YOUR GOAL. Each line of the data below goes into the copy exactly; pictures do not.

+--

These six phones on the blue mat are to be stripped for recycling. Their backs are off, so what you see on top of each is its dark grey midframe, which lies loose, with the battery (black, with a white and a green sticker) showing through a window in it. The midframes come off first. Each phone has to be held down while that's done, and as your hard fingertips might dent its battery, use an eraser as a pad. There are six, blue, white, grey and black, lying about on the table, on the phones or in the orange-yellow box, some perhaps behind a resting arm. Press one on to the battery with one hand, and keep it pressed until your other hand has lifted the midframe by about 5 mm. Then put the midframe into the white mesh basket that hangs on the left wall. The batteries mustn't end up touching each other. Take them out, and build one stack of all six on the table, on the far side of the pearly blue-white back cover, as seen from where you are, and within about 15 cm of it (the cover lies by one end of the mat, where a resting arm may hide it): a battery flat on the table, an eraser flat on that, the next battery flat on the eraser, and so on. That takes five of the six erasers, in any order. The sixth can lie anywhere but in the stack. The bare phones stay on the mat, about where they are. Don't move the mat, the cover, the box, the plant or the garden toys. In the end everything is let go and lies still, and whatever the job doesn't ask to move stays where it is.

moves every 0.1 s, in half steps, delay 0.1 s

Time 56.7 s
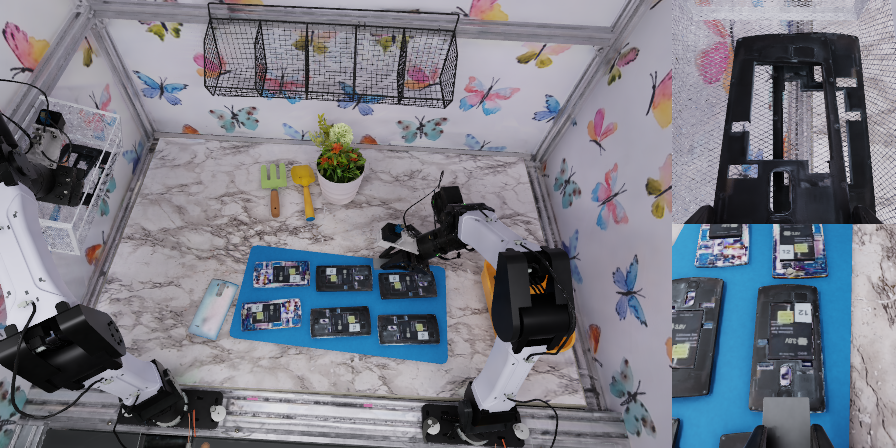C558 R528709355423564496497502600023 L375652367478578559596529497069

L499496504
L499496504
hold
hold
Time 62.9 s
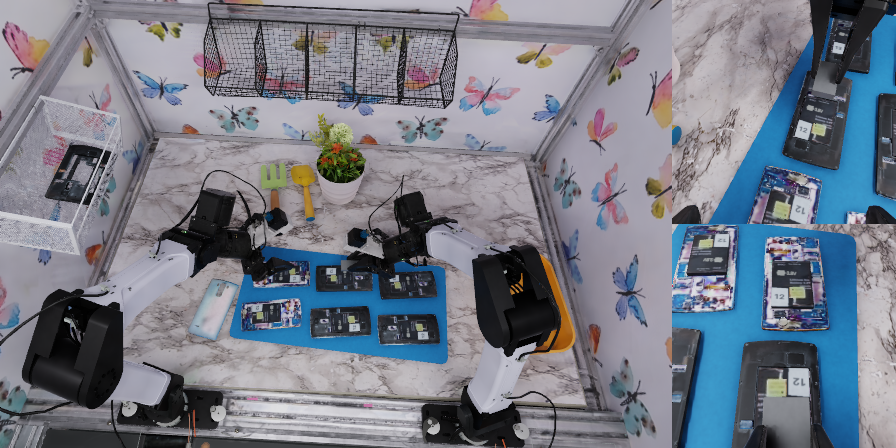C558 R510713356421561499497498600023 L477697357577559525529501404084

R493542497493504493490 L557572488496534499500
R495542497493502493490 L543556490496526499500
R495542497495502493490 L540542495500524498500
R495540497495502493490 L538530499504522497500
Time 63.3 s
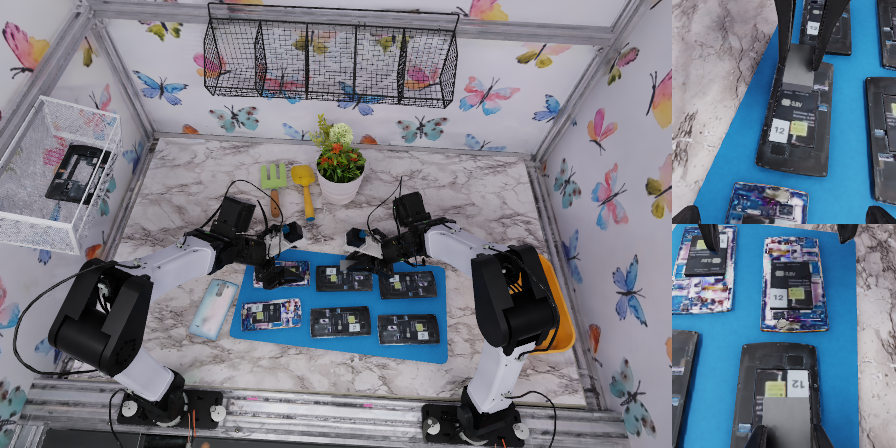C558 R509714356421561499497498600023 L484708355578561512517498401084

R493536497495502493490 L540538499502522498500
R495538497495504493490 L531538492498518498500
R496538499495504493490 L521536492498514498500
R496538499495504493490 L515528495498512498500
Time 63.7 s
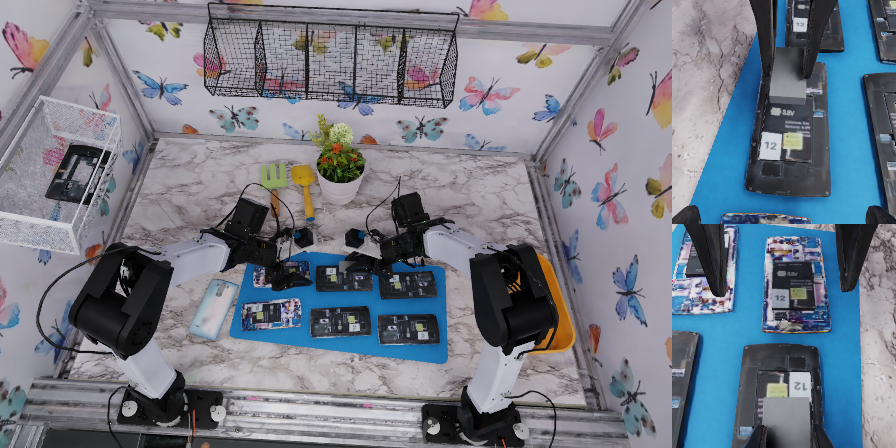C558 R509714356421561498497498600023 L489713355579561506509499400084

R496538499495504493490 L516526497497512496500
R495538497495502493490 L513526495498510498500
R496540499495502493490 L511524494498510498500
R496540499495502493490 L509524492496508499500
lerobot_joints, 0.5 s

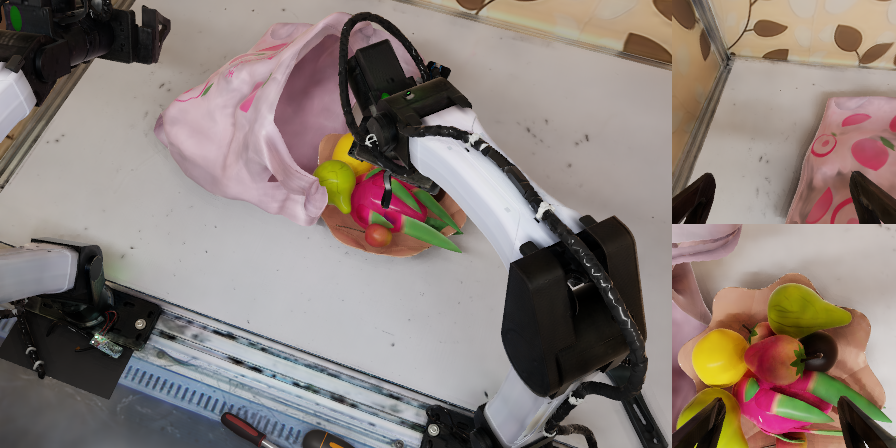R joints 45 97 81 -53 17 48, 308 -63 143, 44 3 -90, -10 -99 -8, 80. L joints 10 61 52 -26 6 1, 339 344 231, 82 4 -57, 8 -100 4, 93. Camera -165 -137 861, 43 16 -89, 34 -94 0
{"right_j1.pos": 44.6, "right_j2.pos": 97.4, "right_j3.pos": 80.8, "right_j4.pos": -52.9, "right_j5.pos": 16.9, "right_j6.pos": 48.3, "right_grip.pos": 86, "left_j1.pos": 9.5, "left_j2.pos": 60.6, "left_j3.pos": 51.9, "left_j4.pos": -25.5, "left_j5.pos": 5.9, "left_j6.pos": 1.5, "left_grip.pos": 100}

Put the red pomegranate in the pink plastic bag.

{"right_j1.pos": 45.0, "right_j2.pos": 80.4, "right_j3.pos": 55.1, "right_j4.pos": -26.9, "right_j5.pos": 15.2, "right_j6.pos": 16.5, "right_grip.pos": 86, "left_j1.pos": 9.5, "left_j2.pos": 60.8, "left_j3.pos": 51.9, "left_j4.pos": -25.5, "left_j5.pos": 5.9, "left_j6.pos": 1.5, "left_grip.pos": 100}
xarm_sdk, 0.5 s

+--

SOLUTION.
These six phones on the blue mat are to be stripped for recycling. Their backs are off, so what you see on top of each is its dark grey midframe, which lies loose, with the battery (black, with a white and a green sticker) showing through a window in it. The midframes come off first. Each phone has to be held down while that's done, and as your hard fingertips might dent its battery, use an eraser as a pad. There are six, blue, white, grey and black, lying about on the table, on the phones or in the orange-yellow box, some perhaps behind a resting arm. Press one on to the battery with one hand, and keep it pressed until your other hand has lifted the midframe by about 5 mm. Then put the midframe into the white mesh basket that hangs on the left wall. The batteries mustn't end up touching each other. Take them out, and build one stack of all six on the table, on the far side of the pearly blue-white back cover, as seen from where you are, and within about 15 cm of it (the cover lies by one end of the mat, where a resting arm may hide it): a battery flat on the table, an eraser flat on that, the next battery flat on the eraser, and so on. That takes five of the six erasers, in any order. The sixth can lie anywhere but in the stack. The bare phones stay on the mat, about where they are. Don't move the mat, the cover, the box, the plant or the garden toys. In the end everything is let go and lies still, and whatever the job doesn't ask to move stays where it is.

moves every 0.1 s, in half steps, delay 0.1 s

Time 56.7 s
C558 R528709355423564496497502600023 L375652367478578559596529497069

L499496504
L499496504
hold
hold
Time 62.9 s
C558 R510713356421561499497498600023 L477697357577559525529501404084

R493542497493504493490 L557572488496534499500
R495542497493502493490 L543556490496526499500
R495542497495502493490 L540542495500524498500
R495540497495502493490 L538530499504522497500
Time 63.3 s
C558 R509714356421561499497498600023 L484708355578561512517498401084

R493536497495502493490 L540538499502522498500
R495538497495504493490 L531538492498518498500
R496538499495504493490 L521536492498514498500
R496538499495504493490 L515528495498512498500
Time 63.7 s
C558 R509714356421561498497498600023 L489713355579561506509499400084

R496538499495504493490 L516526497497512496500
R495538497495502493490 L513526495498510498500
R496540499495502493490 L511524494498510498500
R496540499495502493490 L509524492496508499500
lerobot_joints, 0.5 s

R joints 45 97 81 -53 17 48, 308 -63 143, 44 3 -90, -10 -99 -8, 80. L joints 10 61 52 -26 6 1, 339 344 231, 82 4 -57, 8 -100 4, 93. Camera -165 -137 861, 43 16 -89, 34 -94 0
{"right_j1.pos": 44.6, "right_j2.pos": 97.4, "right_j3.pos": 80.8, "right_j4.pos": -52.9, "right_j5.pos": 16.9, "right_j6.pos": 48.3, "right_grip.pos": 86, "left_j1.pos": 9.5, "left_j2.pos": 60.6, "left_j3.pos": 51.9, "left_j4.pos": -25.5, "left_j5.pos": 5.9, "left_j6.pos": 1.5, "left_grip.pos": 100}

Put the red pomegranate in the pink plastic bag.

{"right_j1.pos": 45.0, "right_j2.pos": 80.4, "right_j3.pos": 55.1, "right_j4.pos": -26.9, "right_j5.pos": 15.2, "right_j6.pos": 16.5, "right_grip.pos": 86, "left_j1.pos": 9.5, "left_j2.pos": 60.8, "left_j3.pos": 51.9, "left_j4.pos": -25.5, "left_j5.pos": 5.9, "left_j6.pos": 1.5, "left_grip.pos": 100}
xarm_sdk, 0.5 s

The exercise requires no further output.